Game 5 was a tough, back-and-forth contest that went (almost)
to the wire. Sacramento was the better team in the first half, and the Monarchs went to the locker room with an eight point lead.
"Coach (Bill Laimbeer) was very mad at us at halftime,”
Deanna Nolan said. “We weren’t diving for loose balls, we were making too many turnovers. He thought we just gave up."
Nolan, who had been just 4 for 13 in the first half, came out and hit her first five shots. (When she's on,
she's really on.) Detroit's furious run that
quickly replaced the deficit with a lead. The sold-out Joe Louis crowd started rocking.
In the final minutes, the Monarchs put together
a comeback, pulling to within one possession with
33 seconds left. But Katie Smith, the first player to win titles in the ABL and WNBA, hit a jumper to ice the game. “I knew I was going to find a shot and knock it down,”
she said. “I knew that it was over after it went though. It was a great feeling. This series was a lot of fun.”

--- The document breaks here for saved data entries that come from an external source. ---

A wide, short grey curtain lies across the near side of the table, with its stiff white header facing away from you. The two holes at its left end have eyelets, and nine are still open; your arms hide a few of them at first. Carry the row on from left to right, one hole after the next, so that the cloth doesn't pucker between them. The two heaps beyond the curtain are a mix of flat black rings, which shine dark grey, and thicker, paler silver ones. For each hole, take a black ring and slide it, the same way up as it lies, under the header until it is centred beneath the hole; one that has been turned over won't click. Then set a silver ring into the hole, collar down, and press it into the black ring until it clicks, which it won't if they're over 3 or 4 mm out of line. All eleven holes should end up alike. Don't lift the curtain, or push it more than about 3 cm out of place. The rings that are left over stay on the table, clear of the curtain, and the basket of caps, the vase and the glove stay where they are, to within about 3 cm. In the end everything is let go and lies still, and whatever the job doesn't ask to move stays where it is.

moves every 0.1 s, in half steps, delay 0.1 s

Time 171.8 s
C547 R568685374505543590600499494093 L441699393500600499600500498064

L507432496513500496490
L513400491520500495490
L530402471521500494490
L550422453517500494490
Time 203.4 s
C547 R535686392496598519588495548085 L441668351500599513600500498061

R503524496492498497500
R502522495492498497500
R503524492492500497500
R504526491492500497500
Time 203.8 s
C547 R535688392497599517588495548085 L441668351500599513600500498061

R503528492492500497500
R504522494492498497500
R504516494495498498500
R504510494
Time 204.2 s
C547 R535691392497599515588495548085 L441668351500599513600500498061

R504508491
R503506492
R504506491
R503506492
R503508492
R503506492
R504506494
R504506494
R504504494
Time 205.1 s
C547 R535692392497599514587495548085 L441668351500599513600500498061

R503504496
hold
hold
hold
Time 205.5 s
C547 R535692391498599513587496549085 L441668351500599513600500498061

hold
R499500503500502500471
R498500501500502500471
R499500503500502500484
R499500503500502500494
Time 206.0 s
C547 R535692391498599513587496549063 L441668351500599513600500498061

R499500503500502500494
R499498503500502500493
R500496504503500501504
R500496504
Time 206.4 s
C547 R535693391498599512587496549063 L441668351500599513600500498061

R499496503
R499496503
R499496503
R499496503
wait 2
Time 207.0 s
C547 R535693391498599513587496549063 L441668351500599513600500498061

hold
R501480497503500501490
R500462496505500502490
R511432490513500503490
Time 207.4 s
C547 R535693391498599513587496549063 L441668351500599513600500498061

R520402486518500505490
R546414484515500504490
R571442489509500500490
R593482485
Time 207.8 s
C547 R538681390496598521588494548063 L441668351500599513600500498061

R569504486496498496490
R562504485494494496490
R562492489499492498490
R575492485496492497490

Sacramento was left wondering what happened -- how did things go
so wrong again in the second half? Paul reports that over the course of the series, the Monarchs won the first half by 37 points, but Detroit won the second by 28. Sacto had a first half rebounding advantage of 16, but a second half deficit of 37.
After the game, fingers began to point. Bee columnist Ailene Voison lays the blame squarely
at Ticha's feet.
Starting point guards on defense-oriented teams can't shoot 29 percent in a best-of-five series championship series. Those days are history.
She says Whisenant should have played Haynie more, and she wonders whether the Monarchs should bring Penicheiro back next year.
For his part,
Coach Whiz blamed some players, including DeMya Walker, who didn't warm up properly at half time. "It's too late after the fact to go out a little bit stiff because you don't get out of the locker room soon enough." Walker had no points and three turnovers in the second half.
Nolan took home the MVP.
She finished with 24 points, 4 assists, 4 boards, 2 blocks, and 2 steals. "She's extremely talented, can jump waist-high and shoots the mid-range jumper as well as anybody in the WNBA,"
Whisenant said.
But this championship
belongs to Smith more than anyone. After the game, she spoke with Voepel and
reflected on her career.
It's important to never forget where this game came from. To give the mindset to the younger generation: Don't take it for granted. Don't just expect this is going to be here forever and it will keep growing and growing. You have to keep this thing moving.
As Voepel says, no one has done that better than Katie Smith.